Em 1895, Leon Tolstoi publicou o longo conto Mestre e
Homem. Numa Rússia profundamente desigual, onde campesinos viviam ainda em
condições medievais, o autor magistralmente desenhou retrato de como a ganância
pode ser fatal, além de um dos mais célebres momentos de epifania da
literatura.
No dia imediatamente após o Natal, o próspero negociante Vasily
Andreyevich Brekhunov ignora as festividades e o gélido inverno e cai nas
perigosas estradas nevadas de um dia de tempestade. Tudo porque queria adquirir
uma propriedade e aquela época do ano era ótima pra negociatas, afinal, a
maioria estava desfrutando do quentinho com suas famílias. Mas, o Ebenezer Scrooge czarístico tem que lucrar.
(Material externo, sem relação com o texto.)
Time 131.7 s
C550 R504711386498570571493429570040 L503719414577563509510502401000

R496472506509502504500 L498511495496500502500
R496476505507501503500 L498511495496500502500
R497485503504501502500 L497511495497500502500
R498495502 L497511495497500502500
Conduzindo o trenó, o campônio Nikita,
beberrão e tão acostumado a ordens, que jamais questiona o amo sobre os
perigos.
Tolstoi congela os ossos do leitor com sua descrição da
ventania polar da tempestade e seu narrador onisciente dá abertura pra tantas
discussões, que análise do conto proporcionaria um curso. Sem contar o segmento
derradeiro, de inteligência ímpar.
Transpor os devaneios e elucubrações do narrador de
Tolstoi pruma narrativa imagética certamente implica perdas, mas o diretor
britânico Bernard Rose saiu-se bastante bem com sua adaptação de 2012,
Liquidação de Natal, disponível na Amazon Prime.
No século XXI anglofalante, Vasily é Basil, especulador
imobiliário arrogante e fominha, que larga esposa e filha pra ir comprar casas
leiloadas por quem não as pode pagar. Nikita é Nicky, taxista meio
infantiloide, que está parando de beber e vive longe da ex-esposa, depois de
ter-lhe picotado as roupas. Nem Tolstoi, nem Rose criam personagens gostáveis;
não idealização duma suposta classe trabalhadora pura e elevada.
Basil e Nicky saem pelas estradas frias do Colorado,
perto de Denver, região montanhosa, onde a tecnologia nem sempre consegue guiar
o homem em seus caminhos. Assim, destituído de sua bengala hi-tech, que sequer
é usada direito, Basil e Nicky são jogados à própria sorte.
Indicado pra quem gosta de
filmes mais dialogados e com nuanças discretas, mas relevantes, daqueles
típicos de mostra de cine, Liquidação de Natal é boa pedida. Melhor ainda, se
pareado com a leitura do conto de Tolstoi; um complementa o outro.